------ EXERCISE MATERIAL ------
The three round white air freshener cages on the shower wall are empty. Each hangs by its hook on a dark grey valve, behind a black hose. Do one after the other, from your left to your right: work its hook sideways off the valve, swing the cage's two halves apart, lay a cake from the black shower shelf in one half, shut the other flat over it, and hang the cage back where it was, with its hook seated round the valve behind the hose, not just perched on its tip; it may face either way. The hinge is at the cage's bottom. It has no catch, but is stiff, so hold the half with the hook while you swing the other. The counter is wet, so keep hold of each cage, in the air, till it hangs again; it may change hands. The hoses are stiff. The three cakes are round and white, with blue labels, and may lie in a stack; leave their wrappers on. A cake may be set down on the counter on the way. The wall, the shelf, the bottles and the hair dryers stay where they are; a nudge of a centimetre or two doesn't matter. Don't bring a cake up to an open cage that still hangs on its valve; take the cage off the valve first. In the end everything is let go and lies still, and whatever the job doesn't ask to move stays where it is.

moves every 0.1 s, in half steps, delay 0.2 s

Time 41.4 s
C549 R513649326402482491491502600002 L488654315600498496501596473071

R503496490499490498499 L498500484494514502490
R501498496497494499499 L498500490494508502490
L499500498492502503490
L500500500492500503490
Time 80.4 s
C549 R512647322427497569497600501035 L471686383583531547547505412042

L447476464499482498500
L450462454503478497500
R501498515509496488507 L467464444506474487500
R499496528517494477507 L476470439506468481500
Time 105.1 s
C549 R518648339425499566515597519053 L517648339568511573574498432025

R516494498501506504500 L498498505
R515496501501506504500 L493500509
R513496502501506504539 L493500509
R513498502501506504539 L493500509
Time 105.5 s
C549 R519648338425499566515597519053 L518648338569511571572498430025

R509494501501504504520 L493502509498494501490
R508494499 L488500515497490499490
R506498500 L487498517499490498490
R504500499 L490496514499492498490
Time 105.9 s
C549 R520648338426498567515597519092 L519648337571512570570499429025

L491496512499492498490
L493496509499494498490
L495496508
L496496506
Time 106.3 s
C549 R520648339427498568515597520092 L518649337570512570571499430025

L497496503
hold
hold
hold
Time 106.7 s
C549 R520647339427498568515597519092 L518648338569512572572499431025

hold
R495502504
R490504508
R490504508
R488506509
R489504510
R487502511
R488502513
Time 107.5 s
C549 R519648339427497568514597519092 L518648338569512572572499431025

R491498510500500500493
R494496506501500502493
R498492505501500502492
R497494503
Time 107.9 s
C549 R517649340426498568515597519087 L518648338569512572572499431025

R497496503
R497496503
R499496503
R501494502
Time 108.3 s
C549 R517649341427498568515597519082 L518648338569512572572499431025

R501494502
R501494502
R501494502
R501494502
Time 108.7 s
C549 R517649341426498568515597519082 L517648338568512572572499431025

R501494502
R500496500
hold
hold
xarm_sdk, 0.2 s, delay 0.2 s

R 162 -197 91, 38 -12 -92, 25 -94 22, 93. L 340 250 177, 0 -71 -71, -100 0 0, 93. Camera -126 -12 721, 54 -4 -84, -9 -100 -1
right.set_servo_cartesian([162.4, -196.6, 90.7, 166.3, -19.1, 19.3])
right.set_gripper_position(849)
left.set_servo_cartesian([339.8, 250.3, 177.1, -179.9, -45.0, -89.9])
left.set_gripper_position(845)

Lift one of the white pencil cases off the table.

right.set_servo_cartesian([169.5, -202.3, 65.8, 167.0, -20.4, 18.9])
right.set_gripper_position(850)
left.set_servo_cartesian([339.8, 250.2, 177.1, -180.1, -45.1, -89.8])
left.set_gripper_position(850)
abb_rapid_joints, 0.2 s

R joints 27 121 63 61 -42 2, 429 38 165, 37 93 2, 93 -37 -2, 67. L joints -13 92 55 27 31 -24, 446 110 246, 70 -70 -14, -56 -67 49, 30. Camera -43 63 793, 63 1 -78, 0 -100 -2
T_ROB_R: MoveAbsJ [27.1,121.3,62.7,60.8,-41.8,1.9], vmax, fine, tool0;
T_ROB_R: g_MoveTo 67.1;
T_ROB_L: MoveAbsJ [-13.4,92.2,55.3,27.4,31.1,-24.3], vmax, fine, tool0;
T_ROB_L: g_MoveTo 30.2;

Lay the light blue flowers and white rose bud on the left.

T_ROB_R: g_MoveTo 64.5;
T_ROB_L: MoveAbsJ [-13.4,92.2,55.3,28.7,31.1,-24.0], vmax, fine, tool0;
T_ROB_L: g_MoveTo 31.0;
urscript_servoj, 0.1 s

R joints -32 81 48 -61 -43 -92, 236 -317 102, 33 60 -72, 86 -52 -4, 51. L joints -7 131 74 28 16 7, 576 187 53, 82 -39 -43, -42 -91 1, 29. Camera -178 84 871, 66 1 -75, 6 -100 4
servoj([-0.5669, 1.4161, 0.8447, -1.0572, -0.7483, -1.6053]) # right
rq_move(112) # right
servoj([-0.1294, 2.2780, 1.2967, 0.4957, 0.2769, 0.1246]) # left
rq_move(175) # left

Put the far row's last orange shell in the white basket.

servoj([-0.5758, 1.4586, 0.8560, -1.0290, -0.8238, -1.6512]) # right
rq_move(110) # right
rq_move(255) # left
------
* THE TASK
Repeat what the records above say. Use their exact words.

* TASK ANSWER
The three round white air freshener cages on the shower wall are empty. Each hangs by its hook on a dark grey valve, behind a black hose. Do one after the other, from your left to your right: work its hook sideways off the valve, swing the cage's two halves apart, lay a cake from the black shower shelf in one half, shut the other flat over it, and hang the cage back where it was, with its hook seated round the valve behind the hose, not just perched on its tip; it may face either way. The hinge is at the cage's bottom. It has no catch, but is stiff, so hold the half with the hook while you swing the other. The counter is wet, so keep hold of each cage, in the air, till it hangs again; it may change hands. The hoses are stiff. The three cakes are round and white, with blue labels, and may lie in a stack; leave their wrappers on. A cake may be set down on the counter on the way. The wall, the shelf, the bottles and the hair dryers stay where they are; a nudge of a centimetre or two doesn't matter. Don't bring a cake up to an open cage that still hangs on its valve; take the cage off the valve first. In the end everything is let go and lies still, and whatever the job doesn't ask to move stays where it is.

moves every 0.1 s, in half steps, delay 0.2 s

Time 41.4 s
C549 R513649326402482491491502600002 L488654315600498496501596473071

R503496490499490498499 L498500484494514502490
R501498496497494499499 L498500490494508502490
L499500498492502503490
L500500500492500503490
Time 80.4 s
C549 R512647322427497569497600501035 L471686383583531547547505412042

L447476464499482498500
L450462454503478497500
R501498515509496488507 L467464444506474487500
R499496528517494477507 L476470439506468481500
Time 105.1 s
C549 R518648339425499566515597519053 L517648339568511573574498432025

R516494498501506504500 L498498505
R515496501501506504500 L493500509
R513496502501506504539 L493500509
R513498502501506504539 L493500509
Time 105.5 s
C549 R519648338425499566515597519053 L518648338569511571572498430025

R509494501501504504520 L493502509498494501490
R508494499 L488500515497490499490
R506498500 L487498517499490498490
R504500499 L490496514499492498490
Time 105.9 s
C549 R520648338426498567515597519092 L519648337571512570570499429025

L491496512499492498490
L493496509499494498490
L495496508
L496496506
Time 106.3 s
C549 R520648339427498568515597520092 L518649337570512570571499430025

L497496503
hold
hold
hold
Time 106.7 s
C549 R520647339427498568515597519092 L518648338569512572572499431025

hold
R495502504
R490504508
R490504508
R488506509
R489504510
R487502511
R488502513
Time 107.5 s
C549 R519648339427497568514597519092 L518648338569512572572499431025

R491498510500500500493
R494496506501500502493
R498492505501500502492
R497494503
Time 107.9 s
C549 R517649340426498568515597519087 L518648338569512572572499431025

R497496503
R497496503
R499496503
R501494502
Time 108.3 s
C549 R517649341427498568515597519082 L518648338569512572572499431025

R501494502
R501494502
R501494502
R501494502
Time 108.7 s
C549 R517649341426498568515597519082 L517648338568512572572499431025

R501494502
R500496500
hold
hold
xarm_sdk, 0.2 s, delay 0.2 s

R 162 -197 91, 38 -12 -92, 25 -94 22, 93. L 340 250 177, 0 -71 -71, -100 0 0, 93. Camera -126 -12 721, 54 -4 -84, -9 -100 -1
right.set_servo_cartesian([162.4, -196.6, 90.7, 166.3, -19.1, 19.3])
right.set_gripper_position(849)
left.set_servo_cartesian([339.8, 250.3, 177.1, -179.9, -45.0, -89.9])
left.set_gripper_position(845)

Lift one of the white pencil cases off the table.

right.set_servo_cartesian([169.5, -202.3, 65.8, 167.0, -20.4, 18.9])
right.set_gripper_position(850)
left.set_servo_cartesian([339.8, 250.2, 177.1, -180.1, -45.1, -89.8])
left.set_gripper_position(850)
abb_rapid_joints, 0.2 s

R joints 27 121 63 61 -42 2, 429 38 165, 37 93 2, 93 -37 -2, 67. L joints -13 92 55 27 31 -24, 446 110 246, 70 -70 -14, -56 -67 49, 30. Camera -43 63 793, 63 1 -78, 0 -100 -2
T_ROB_R: MoveAbsJ [27.1,121.3,62.7,60.8,-41.8,1.9], vmax, fine, tool0;
T_ROB_R: g_MoveTo 67.1;
T_ROB_L: MoveAbsJ [-13.4,92.2,55.3,27.4,31.1,-24.3], vmax, fine, tool0;
T_ROB_L: g_MoveTo 30.2;

Lay the light blue flowers and white rose bud on the left.

T_ROB_R: g_MoveTo 64.5;
T_ROB_L: MoveAbsJ [-13.4,92.2,55.3,28.7,31.1,-24.0], vmax, fine, tool0;
T_ROB_L: g_MoveTo 31.0;
urscript_servoj, 0.1 s

R joints -32 81 48 -61 -43 -92, 236 -317 102, 33 60 -72, 86 -52 -4, 51. L joints -7 131 74 28 16 7, 576 187 53, 82 -39 -43, -42 -91 1, 29. Camera -178 84 871, 66 1 -75, 6 -100 4
servoj([-0.5669, 1.4161, 0.8447, -1.0572, -0.7483, -1.6053]) # right
rq_move(112) # right
servoj([-0.1294, 2.2780, 1.2967, 0.4957, 0.2769, 0.1246]) # left
rq_move(175) # left

Put the far row's last orange shell in the white basket.

servoj([-0.5758, 1.4586, 0.8560, -1.0290, -0.8238, -1.6512]) # right
rq_move(110) # right
rq_move(255) # left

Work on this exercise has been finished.